I have an old friend whose hobby is vintage cars. By day he is an archaeologist, at night a motor mechanic. It seems to be a point of honour that one must rebuild every part as it originally was. To put in a new engine, new gearbox or anything new is as disgraceful as to salt a dig with bones which don’t belong to it. Consequently his workshop is a museum of bits and pieces.
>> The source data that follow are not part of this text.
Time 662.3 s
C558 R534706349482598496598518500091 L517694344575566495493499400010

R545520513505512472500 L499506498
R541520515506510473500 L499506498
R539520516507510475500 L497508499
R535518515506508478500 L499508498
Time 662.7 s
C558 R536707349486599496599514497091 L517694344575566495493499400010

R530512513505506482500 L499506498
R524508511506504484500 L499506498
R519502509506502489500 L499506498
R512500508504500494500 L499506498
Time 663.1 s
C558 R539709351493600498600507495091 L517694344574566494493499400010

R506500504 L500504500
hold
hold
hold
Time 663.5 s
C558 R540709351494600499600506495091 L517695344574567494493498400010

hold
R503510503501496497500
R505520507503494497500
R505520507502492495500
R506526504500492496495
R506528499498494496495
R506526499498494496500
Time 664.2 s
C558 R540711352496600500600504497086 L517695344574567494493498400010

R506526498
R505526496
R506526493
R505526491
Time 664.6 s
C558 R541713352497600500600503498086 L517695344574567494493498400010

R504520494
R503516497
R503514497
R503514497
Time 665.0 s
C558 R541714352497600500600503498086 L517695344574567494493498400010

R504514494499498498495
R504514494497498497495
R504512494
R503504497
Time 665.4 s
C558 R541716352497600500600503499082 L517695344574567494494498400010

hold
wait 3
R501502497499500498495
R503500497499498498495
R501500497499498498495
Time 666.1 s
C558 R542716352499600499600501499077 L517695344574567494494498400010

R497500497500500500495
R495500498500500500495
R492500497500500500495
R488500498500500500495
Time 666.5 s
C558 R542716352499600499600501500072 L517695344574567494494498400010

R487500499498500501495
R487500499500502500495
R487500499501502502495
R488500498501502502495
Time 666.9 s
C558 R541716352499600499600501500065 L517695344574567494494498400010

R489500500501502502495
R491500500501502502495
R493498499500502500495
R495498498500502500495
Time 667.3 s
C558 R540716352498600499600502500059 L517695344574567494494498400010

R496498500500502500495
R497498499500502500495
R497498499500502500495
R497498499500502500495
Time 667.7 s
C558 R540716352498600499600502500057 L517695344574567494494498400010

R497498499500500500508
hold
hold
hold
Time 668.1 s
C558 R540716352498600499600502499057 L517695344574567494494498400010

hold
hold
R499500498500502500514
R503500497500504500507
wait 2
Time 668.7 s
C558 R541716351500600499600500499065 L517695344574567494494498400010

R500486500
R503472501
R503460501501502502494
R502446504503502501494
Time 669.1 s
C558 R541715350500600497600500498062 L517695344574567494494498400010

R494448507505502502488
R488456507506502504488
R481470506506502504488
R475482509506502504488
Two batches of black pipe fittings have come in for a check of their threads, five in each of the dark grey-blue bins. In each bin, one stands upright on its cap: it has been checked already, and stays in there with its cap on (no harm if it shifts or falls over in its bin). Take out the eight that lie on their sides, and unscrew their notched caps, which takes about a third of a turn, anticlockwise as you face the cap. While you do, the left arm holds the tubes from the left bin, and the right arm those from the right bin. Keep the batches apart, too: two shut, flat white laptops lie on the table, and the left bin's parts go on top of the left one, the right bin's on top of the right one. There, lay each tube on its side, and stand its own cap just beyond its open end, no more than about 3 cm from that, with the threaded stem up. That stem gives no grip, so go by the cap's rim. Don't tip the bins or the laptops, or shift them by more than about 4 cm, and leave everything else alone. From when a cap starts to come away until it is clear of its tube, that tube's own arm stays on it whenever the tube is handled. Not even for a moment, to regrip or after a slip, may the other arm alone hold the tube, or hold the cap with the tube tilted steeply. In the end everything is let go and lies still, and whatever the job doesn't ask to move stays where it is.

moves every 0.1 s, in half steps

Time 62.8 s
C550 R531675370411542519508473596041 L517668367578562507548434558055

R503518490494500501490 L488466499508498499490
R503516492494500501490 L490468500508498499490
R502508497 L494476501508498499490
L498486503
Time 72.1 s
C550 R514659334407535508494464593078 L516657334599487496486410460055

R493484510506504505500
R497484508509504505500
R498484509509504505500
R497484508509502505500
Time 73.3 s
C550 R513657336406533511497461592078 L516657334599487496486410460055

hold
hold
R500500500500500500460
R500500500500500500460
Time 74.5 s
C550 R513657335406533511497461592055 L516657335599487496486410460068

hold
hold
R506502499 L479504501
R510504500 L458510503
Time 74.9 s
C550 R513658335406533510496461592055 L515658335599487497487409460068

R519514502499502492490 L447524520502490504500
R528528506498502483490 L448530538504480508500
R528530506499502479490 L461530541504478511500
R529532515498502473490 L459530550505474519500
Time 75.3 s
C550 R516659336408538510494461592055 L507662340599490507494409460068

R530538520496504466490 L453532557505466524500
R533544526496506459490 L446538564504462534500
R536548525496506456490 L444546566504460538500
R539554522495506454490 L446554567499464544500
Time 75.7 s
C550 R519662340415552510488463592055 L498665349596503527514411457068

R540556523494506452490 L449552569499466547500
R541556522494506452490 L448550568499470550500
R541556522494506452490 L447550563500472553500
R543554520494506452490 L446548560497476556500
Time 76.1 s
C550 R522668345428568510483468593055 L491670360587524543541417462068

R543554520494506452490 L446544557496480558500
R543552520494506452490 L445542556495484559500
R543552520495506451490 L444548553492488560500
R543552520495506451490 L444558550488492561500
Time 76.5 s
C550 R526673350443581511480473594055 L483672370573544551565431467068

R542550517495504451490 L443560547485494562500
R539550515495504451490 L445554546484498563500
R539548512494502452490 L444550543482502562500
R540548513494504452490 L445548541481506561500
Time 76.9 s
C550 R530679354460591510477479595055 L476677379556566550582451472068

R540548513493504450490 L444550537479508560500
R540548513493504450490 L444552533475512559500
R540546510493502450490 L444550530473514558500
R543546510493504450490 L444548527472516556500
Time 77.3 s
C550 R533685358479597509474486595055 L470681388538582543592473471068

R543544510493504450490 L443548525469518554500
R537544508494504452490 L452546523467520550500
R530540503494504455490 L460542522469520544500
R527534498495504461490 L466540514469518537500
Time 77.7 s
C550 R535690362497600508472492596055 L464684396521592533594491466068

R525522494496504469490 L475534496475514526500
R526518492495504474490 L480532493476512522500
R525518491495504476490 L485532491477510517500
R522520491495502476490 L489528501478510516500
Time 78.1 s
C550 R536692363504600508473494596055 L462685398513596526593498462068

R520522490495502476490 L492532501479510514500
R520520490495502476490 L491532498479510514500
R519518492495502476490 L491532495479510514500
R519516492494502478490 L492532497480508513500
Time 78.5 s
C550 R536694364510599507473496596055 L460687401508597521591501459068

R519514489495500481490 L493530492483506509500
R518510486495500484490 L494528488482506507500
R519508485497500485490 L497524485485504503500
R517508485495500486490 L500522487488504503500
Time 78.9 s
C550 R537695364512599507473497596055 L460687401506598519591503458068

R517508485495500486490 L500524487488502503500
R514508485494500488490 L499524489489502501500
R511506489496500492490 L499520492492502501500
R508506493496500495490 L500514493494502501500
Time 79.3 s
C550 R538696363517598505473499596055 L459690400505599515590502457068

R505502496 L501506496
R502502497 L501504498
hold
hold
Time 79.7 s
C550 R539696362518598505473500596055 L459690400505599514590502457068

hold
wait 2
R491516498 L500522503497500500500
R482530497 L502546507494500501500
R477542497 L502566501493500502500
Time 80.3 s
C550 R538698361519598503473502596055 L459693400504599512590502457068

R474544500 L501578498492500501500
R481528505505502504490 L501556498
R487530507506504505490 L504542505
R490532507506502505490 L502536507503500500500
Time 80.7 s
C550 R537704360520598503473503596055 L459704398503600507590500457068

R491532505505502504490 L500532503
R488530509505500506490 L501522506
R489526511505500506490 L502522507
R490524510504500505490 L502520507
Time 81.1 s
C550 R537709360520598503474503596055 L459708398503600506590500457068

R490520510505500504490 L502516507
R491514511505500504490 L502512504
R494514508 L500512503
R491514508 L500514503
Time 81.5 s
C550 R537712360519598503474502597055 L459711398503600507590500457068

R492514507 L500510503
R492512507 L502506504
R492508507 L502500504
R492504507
I called on him with Elsa. It was the first time she had appeared to a normal friend in my normal life. She was looking as innocently alluring as an advertisement in a Sunday supplement and he couldn’t take his eyes off her.

‘I want a thin steel rod,’ I told him, ‘painted black and about ten feet long, firmly fixed to a plate at one end with a quick release clamp at the other.’

‘What has the clamp got to take?’

‘The bottom rim of this, and it had better be padded.’

I took the cauldron out of its hat box and showed it to him.

‘What an exquisite thing!’ he exclaimed. ‘Persian and about sixth century B.C., I would say.’

I was glad of that. It showed that a better authority than I could be taken in. I had been feeling a litle humiliated since the verdict of the British Museum.

‘It’s only a modern replica. Gold-plated lead.’

‘But what for?’

I was momentarily stuck for a lie, but Elsa was not.

‘My cousin’s birthday,’ she said. ‘They’re filthy rich, jet set and all that. So I had to have something original.’

He looked at me ironically as if wondering how a serious economist could have got mixed up with a crazy bunch of conspicuous consumers.

‘I’ve got a bit of just the right rod. Strong as a Toledo blade. Come and have a look at it, Piers!’

He led me through a pool of oil round the back of a vast landaulette.

‘So you’ve been out baby-snatching! What a stunner! She looks like the Dea Roma on holiday.’

‘I’m the baby more often than not.’

‘Where did you find it?’

‘Salmon fishing.’

‘Not your style unless you were trying to find how much Julius Caesar paid for a pound. When does she want this device of hers?’